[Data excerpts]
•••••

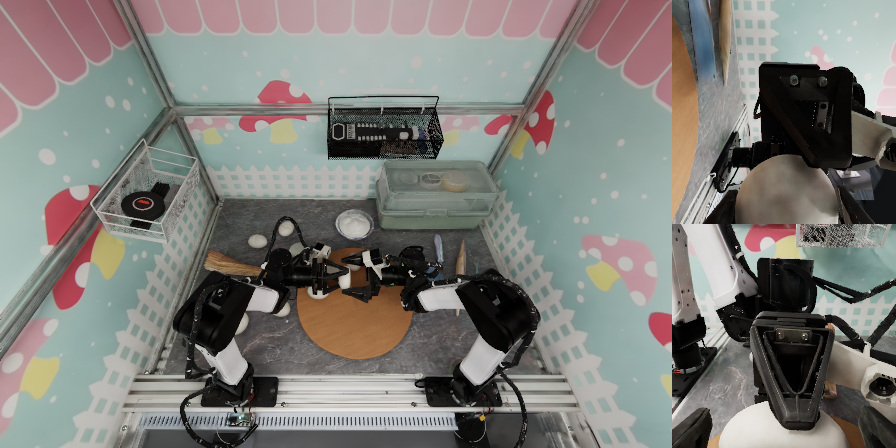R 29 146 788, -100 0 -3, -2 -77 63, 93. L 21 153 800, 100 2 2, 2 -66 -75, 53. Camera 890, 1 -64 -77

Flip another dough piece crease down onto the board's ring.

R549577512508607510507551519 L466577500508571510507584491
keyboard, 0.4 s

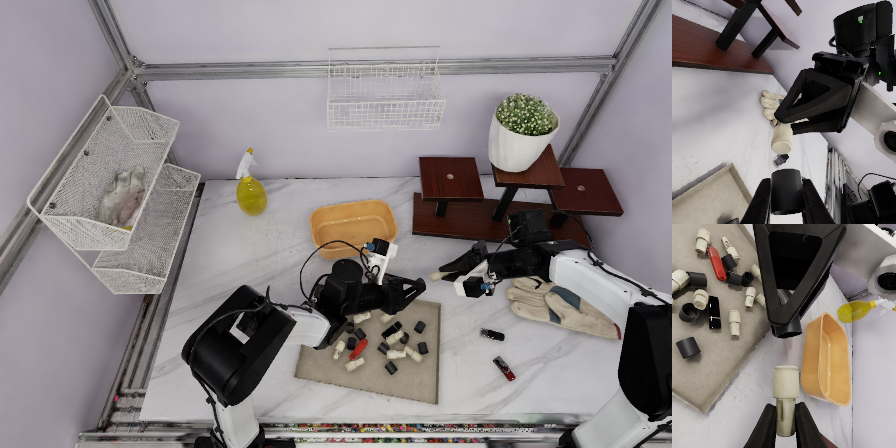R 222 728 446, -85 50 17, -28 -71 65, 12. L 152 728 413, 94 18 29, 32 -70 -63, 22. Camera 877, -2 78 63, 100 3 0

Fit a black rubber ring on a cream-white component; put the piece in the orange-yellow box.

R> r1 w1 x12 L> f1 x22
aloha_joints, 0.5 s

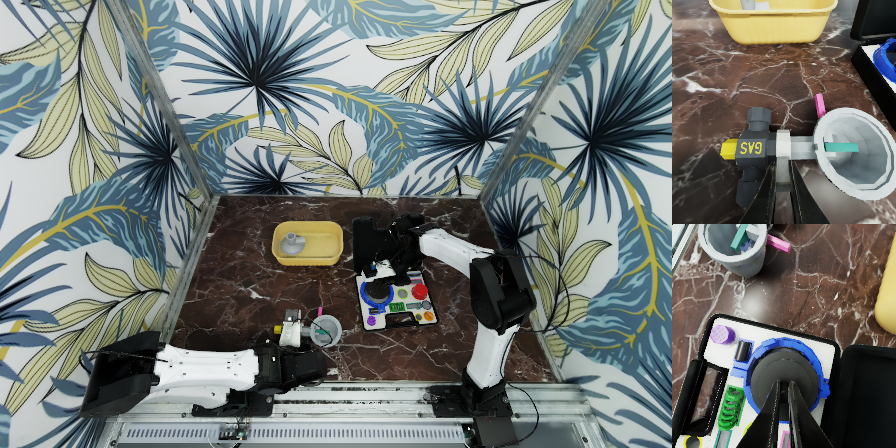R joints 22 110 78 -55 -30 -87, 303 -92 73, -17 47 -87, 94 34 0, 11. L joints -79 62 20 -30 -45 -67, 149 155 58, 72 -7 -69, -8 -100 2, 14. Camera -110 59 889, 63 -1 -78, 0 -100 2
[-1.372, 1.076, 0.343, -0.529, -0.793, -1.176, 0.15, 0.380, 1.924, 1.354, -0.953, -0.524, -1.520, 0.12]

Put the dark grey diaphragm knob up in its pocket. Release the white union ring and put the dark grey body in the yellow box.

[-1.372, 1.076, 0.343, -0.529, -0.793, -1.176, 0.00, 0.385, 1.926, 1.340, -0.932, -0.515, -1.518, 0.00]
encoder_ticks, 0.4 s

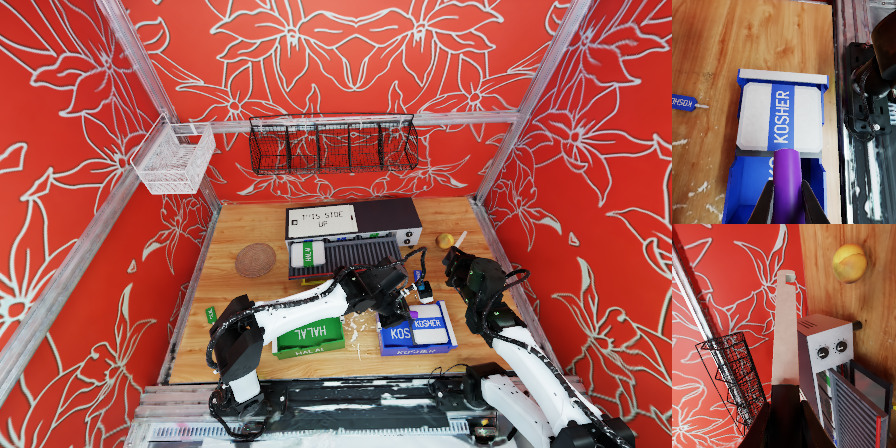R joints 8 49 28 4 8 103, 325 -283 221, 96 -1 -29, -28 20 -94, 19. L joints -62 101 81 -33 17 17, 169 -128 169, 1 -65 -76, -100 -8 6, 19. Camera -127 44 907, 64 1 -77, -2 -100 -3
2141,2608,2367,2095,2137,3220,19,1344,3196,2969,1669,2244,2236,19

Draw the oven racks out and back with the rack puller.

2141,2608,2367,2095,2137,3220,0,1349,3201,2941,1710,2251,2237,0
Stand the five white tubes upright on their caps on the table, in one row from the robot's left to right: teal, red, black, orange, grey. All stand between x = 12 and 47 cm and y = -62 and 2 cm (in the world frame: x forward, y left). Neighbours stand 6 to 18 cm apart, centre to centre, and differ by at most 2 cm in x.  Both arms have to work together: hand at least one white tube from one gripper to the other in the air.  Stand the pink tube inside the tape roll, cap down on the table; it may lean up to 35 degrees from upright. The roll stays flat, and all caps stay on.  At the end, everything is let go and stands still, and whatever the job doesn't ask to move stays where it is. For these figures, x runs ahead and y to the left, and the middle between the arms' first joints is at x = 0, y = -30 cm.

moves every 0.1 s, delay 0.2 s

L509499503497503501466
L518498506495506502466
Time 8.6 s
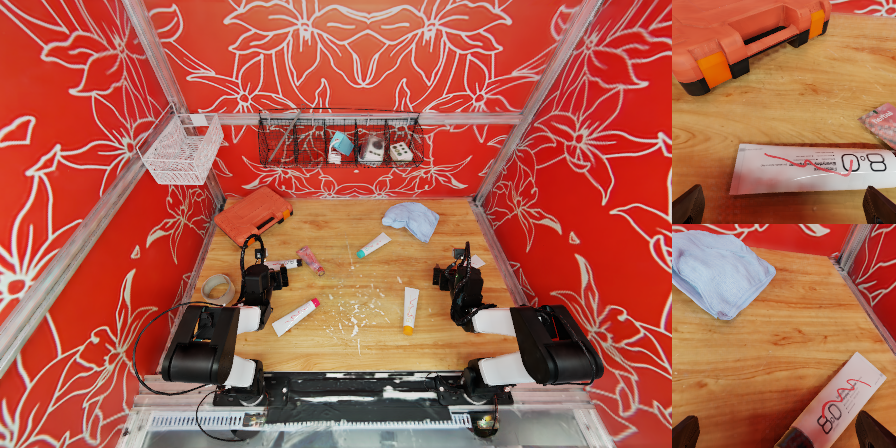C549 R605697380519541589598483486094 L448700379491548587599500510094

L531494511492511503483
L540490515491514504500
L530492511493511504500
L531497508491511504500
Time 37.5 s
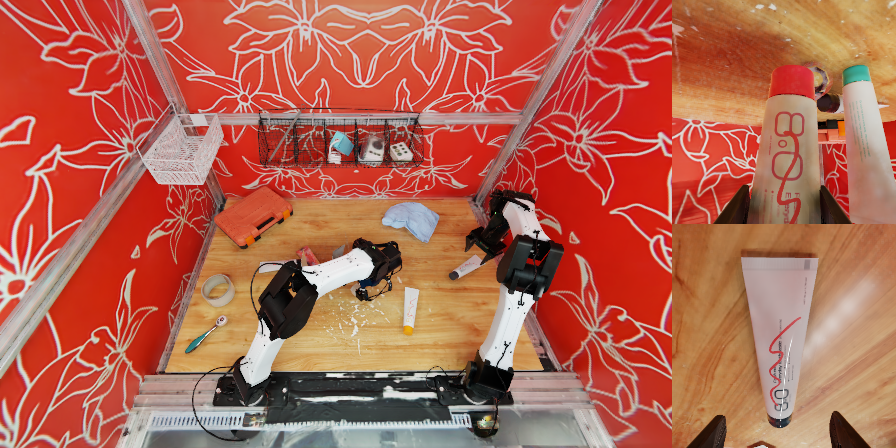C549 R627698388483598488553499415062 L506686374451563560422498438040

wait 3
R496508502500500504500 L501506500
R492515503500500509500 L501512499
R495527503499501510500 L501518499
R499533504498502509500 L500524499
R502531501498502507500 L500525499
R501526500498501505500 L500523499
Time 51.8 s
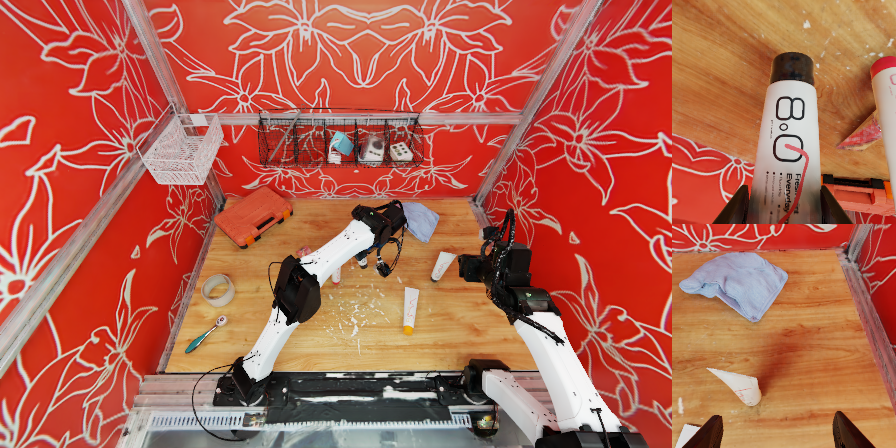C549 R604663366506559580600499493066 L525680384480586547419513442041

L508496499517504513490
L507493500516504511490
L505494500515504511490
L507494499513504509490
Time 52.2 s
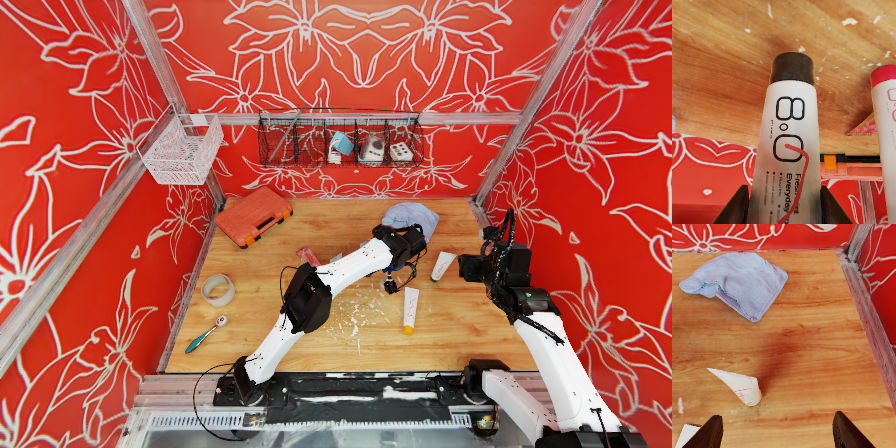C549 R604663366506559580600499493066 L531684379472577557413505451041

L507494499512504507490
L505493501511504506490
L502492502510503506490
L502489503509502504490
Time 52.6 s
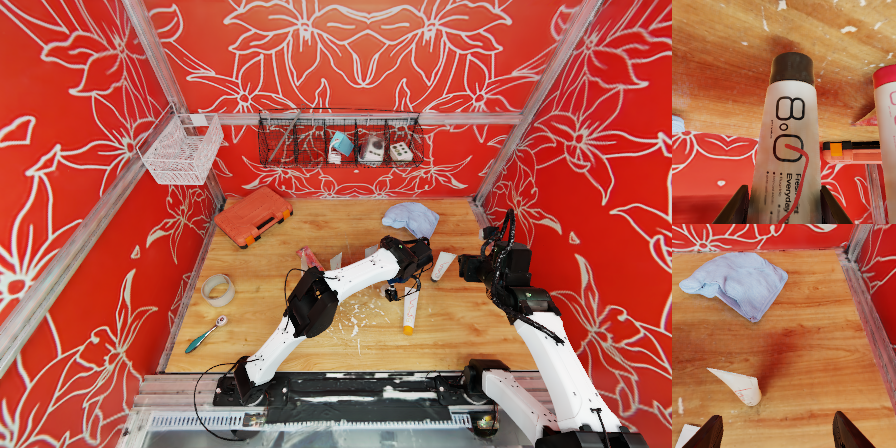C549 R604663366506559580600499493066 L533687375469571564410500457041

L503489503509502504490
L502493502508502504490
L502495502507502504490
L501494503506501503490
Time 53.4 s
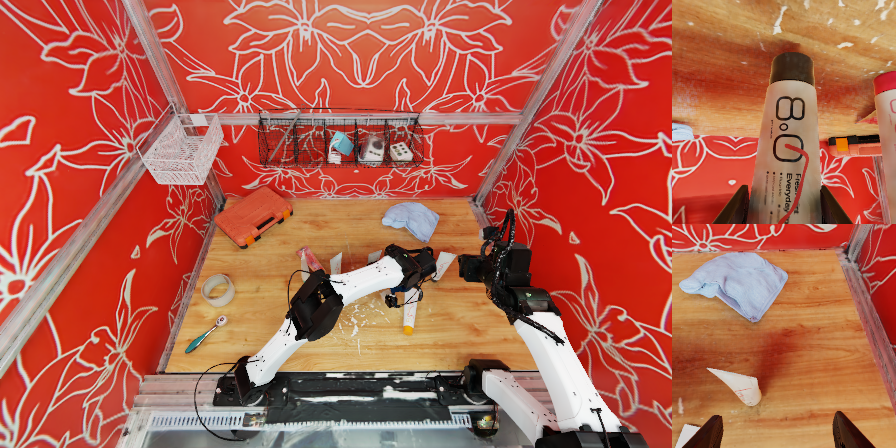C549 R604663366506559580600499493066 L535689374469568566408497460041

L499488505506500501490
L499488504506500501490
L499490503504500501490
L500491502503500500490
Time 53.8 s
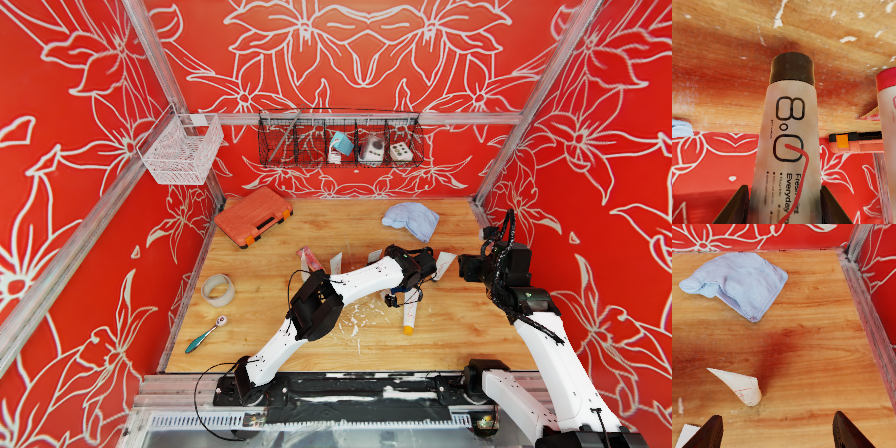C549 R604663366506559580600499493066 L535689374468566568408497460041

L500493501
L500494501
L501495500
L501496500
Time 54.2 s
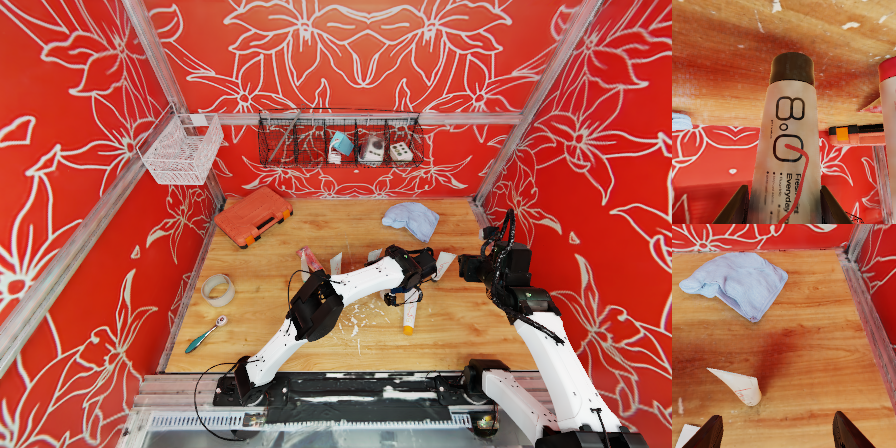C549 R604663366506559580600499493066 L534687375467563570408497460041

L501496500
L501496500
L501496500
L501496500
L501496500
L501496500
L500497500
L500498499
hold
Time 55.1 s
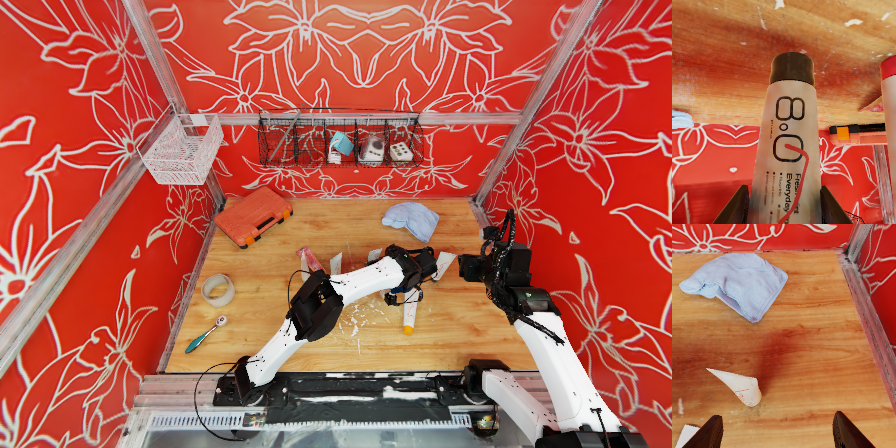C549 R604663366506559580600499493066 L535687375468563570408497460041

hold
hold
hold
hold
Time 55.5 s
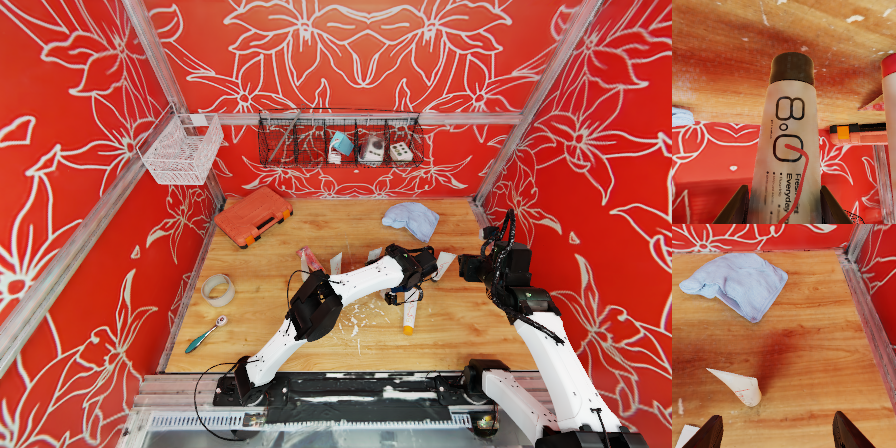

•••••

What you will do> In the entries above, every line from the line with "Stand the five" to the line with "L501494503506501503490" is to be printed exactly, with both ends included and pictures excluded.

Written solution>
Stand the five white tubes upright on their caps on the table, in one row from the robot's left to right: teal, red, black, orange, grey. All stand between x = 12 and 47 cm and y = -62 and 2 cm (in the world frame: x forward, y left). Neighbours stand 6 to 18 cm apart, centre to centre, and differ by at most 2 cm in x.  Both arms have to work together: hand at least one white tube from one gripper to the other in the air.  Stand the pink tube inside the tape roll, cap down on the table; it may lean up to 35 degrees from upright. The roll stays flat, and all caps stay on.  At the end, everything is let go and stands still, and whatever the job doesn't ask to move stays where it is. For these figures, x runs ahead and y to the left, and the middle between the arms' first joints is at x = 0, y = -30 cm.

moves every 0.1 s, delay 0.2 s

L509499503497503501466
L518498506495506502466
Time 8.6 s
C549 R605697380519541589598483486094 L448700379491548587599500510094

L531494511492511503483
L540490515491514504500
L530492511493511504500
L531497508491511504500
Time 37.5 s
C549 R627698388483598488553499415062 L506686374451563560422498438040

wait 3
R496508502500500504500 L501506500
R492515503500500509500 L501512499
R495527503499501510500 L501518499
R499533504498502509500 L500524499
R502531501498502507500 L500525499
R501526500498501505500 L500523499
Time 51.8 s
C549 R604663366506559580600499493066 L525680384480586547419513442041

L508496499517504513490
L507493500516504511490
L505494500515504511490
L507494499513504509490
Time 52.2 s
C549 R604663366506559580600499493066 L531684379472577557413505451041

L507494499512504507490
L505493501511504506490
L502492502510503506490
L502489503509502504490
Time 52.6 s
C549 R604663366506559580600499493066 L533687375469571564410500457041

L503489503509502504490
L502493502508502504490
L502495502507502504490
L501494503506501503490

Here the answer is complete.